I used to be a big-time reader of Baseball Prospectus and cited their numbers blindly without wondering about how they came up with them or questioning them in any manner. I still think they do some interesting work but not enough to entice me to pay for it. I've since moved on to trying to figure as much of this stuff out by myself as I can. That's why I no longer use things like VORP, WARP, and their other numbers which are often mysteriously calculated.

The opinions of many of the sabermetricians whose opinions I respect hold that the best way to assess a player's contribution is to use linear weights. What are linear weights? Funny you should ask. Linear weights (abbreviated as LWTS) is a way to figure out the run value of the various components that a player compiles, both good and bad. It was developed by Pete Palmer and introduced in the book The Hidden Game of Baseball back in 1984. The idea behind this is that every positive and negative outcome on the baseball field has a corresponding run value. You can combine these into a formula to estimate the value of a player's run contribution to his team. The formula I'm using was developed by TangoTiger and can be found on his page here.

I like linear weights because it includes a lot more information than most other metrics, and because I can calculate it using publically available stats. That is where the offensive component for each player is calculated. Then, there is a positional adjusment for each player based on the historic level of offense at that position. This can be re-calibrated from season to season depending on the depth at the position, but I'm currently using the following positional adjustments.

1B -9
2B 6
3B 2
C 16
CF 0
DH -4
LF -9
RF -7
SS 9

What this means is that the average first baseman over 150 games would be expected to be nine runs above the average offensive player.
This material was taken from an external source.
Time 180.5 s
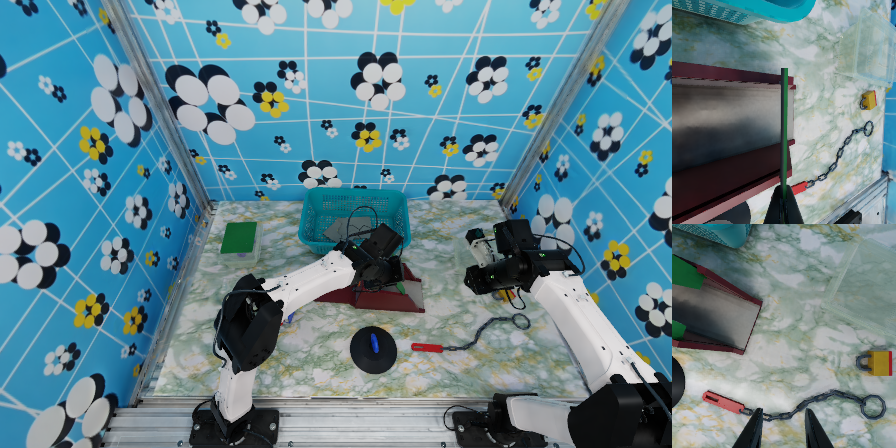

Therefore, you must deduct this from the player's offensive value when comparing him to other players. Catcher is historically the weakest offensive position in baseball, so you would add 16 runs to a catcher's performance over 150 games to compare their value to other players. This is what has helped Jorge Posada be the most valuable Yankee so far. Posada has an LWTS of 13.4. I then add the 16 run/150 game multiplier pro-rated over the 76 games he's played in (8.1) to arrive at his positional adjusted linear weights total on offense of 21.5.

So in the table below are the offensive linear weights(LWTS) and positional adjusted linear weights(psLWTS) for every player who has batted for the Yankees this season.
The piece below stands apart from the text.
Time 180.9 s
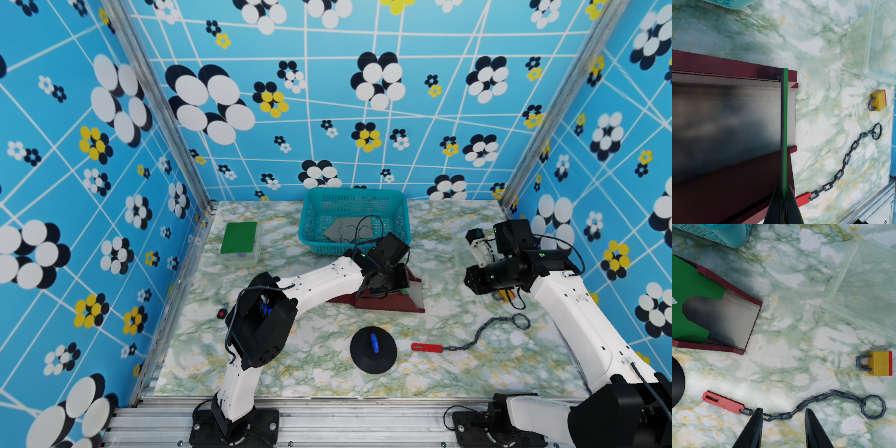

The fewer the plate appearances, the more you need to adjust for what the player can be expected to do going forward. As you can see from the list above, Derek Jeter has been the Yankees' most valuable offensive player overall, with Jason Giambi second, Alex Rodriguez third, and Jorge Posada fourth.
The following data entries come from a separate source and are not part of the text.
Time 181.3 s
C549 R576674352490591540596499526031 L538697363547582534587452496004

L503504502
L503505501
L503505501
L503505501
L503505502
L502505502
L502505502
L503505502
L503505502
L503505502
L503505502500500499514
Position players don't just contribute offensively obviously, so the next part of the equation is trying to quantify a player's defensive value. Again, the system I'm used is based on zone rating.

Zone rating is a decimal from 0 to 1 which calculates the percentage of plays a player has made on balls in their zone. Think of it like this:

Zone Rating = Plays Made/Plays Available

Unfortunately, Plays Available is not publically recorded. However, thanks to the hard work of Chone Smith and Chris Dial at Baseball Think Factory we can estimate it by using a proxy of the plays made. How do we do that?

For 1B, you can either use a formula which breaks down as Assists/2 + Putouts/6, or you can you use the historic average for 1B which is that the average 1B would see 281 chances in their zone over 1440 innings.

Divide 281 by 1440 and multiply it by the innings played and you can approximate how many plays the first baseman you are looking at had available to them. This will not be exact but since Zone Rating is based on the actual plays made in zone, it will give us a good enough approximation.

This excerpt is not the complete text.